У Дурова пальцы на руках и ногах были отморожены и ноги сильно повреждены от кандалов. У Достоевского кроме того еще в Алексеевском равелине открылись на лице и во рту золотушные язвы. Я отморозил кончик носа.
Среди такой неприглядной обстановки мне вспомнилась моя жизнь в Петербурге среди молодых, симпатичных и умных товарищей по двум университетам: киевскому и харьковскому... Я подумал, что бы сказала моя сестра, если б увидела, в каком я положении? Я думал, что для меня нет спасения и решился покончить с собою, к чему еще в Алексеевском равелине я сделал удачные приготовления... Напоминаю об этом тяжком прошедшем единственно потому, что оно дало мне возможность ближе узнать личность Достоевского. Его симпатичная и милая беседа излечила меня от отчаяния и пробудила во мне надежду.
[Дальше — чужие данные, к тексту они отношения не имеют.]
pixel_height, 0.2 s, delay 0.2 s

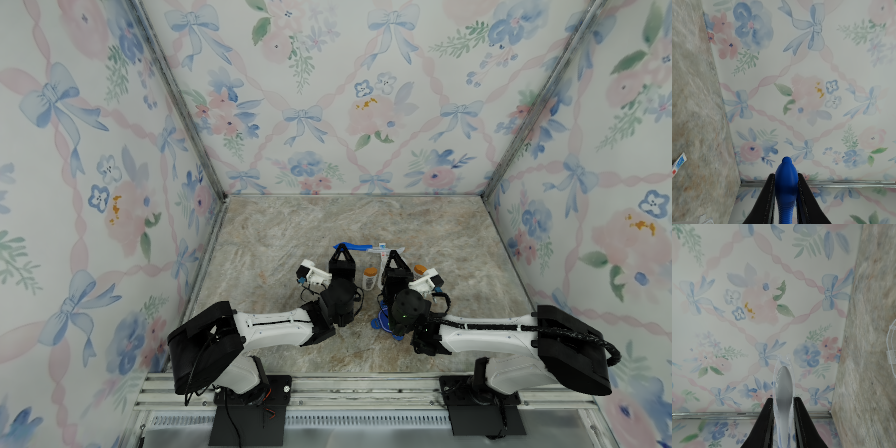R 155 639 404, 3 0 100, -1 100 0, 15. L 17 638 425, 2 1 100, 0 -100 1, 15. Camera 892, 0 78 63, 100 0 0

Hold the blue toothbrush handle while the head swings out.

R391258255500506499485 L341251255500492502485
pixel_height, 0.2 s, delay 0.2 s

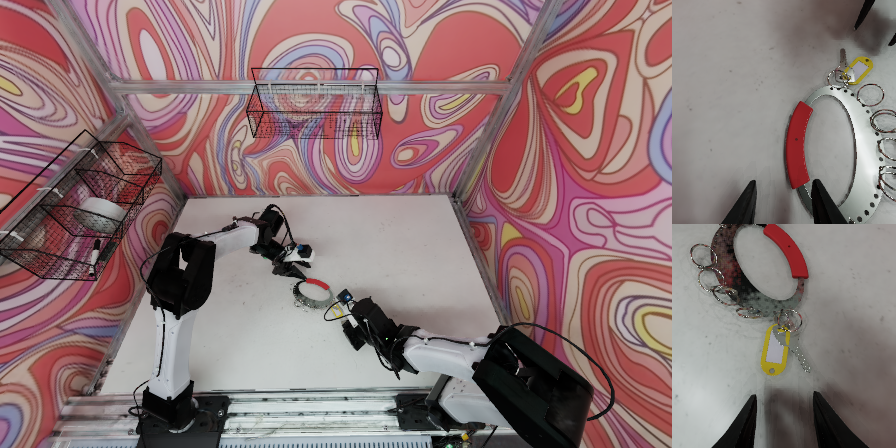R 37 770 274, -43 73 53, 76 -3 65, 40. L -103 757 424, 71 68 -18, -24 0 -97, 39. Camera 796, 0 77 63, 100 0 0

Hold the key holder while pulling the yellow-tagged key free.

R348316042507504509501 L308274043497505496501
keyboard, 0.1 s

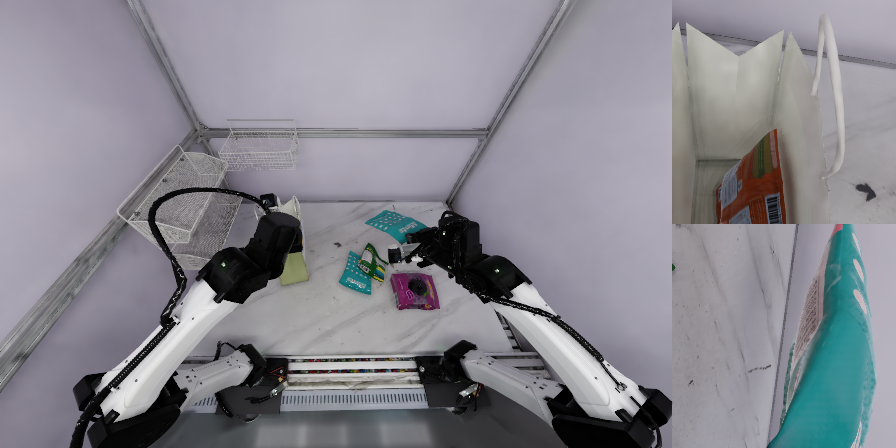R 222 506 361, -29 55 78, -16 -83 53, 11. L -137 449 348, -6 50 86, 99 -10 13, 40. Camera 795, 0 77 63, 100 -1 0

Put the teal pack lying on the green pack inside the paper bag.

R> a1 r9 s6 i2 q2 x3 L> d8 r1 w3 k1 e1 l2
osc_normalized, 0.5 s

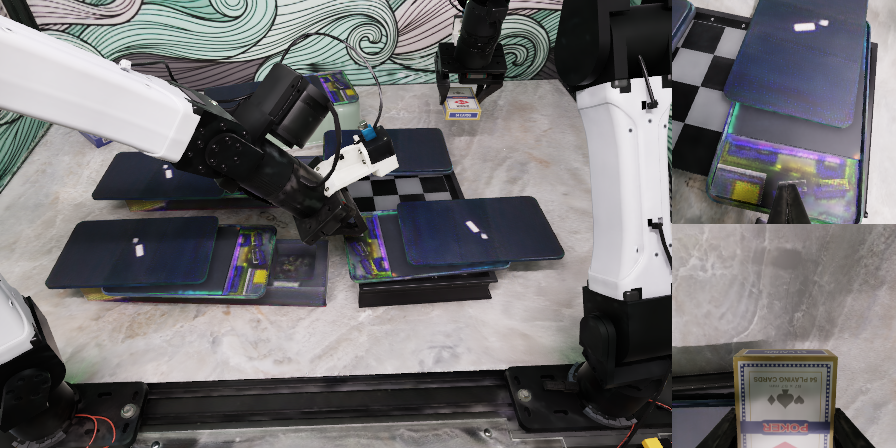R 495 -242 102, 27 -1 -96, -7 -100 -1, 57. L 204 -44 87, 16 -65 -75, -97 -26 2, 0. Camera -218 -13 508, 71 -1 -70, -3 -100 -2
Совершенно нечаянно и нежданно мы получили сальную свечу, спички и горячий чай, который нам показался вкуснее нектара [по приказанию жандармского офицера, оказавшегося отчасти знакомым И. Л. Ястржембского]. У Достоевского оказались превосходные сигары, которых, по счастию, не досмотрел почтенный Иван Гаврилович. В дружеской беседе мы провели большую часть ночи. Симпатичный, милый голос Достоевского, его нежность и мягкость чувства, даже несколько его капризных вспышек, совершенно женских, подействовали на меня успокоительно. Я отказался от всякого крайнего решения. Мы расстались с Достоевским и Дуровым в тобольском остроге, поплакали, обнялись и больше уже не видались» (Биография, письма и заметки из записной книжки Ф. М. Достоевского. СПб., 1883. Отд. I. С. 125–127).
В ИРЛИ сохранился вариант этих воспоминаний Ястржембского под названием «Как я встретился и как расстался с Достоевским», в которых Ястржембский дополняет печатные воспоминания рассказом о знакомстве с Достоевским во второй половине 1840-х гг. и протестует против клеветнической статьи Н. К. Михайловского о Достоевском «Жестокий талант».
Из Тобольска Ястржембский был направлен в Екатерининский винокуренный завод Тарского округа. По манифесту 26 августа 1856 г. Ястржембский вышел на поселение. В 1857 г. ему было возвращено дворянство. Секретный надзор с Ястржембского был снят в 1872 г., а в феврале 1874 г. ему разрешили жить в Москве и Петербурге.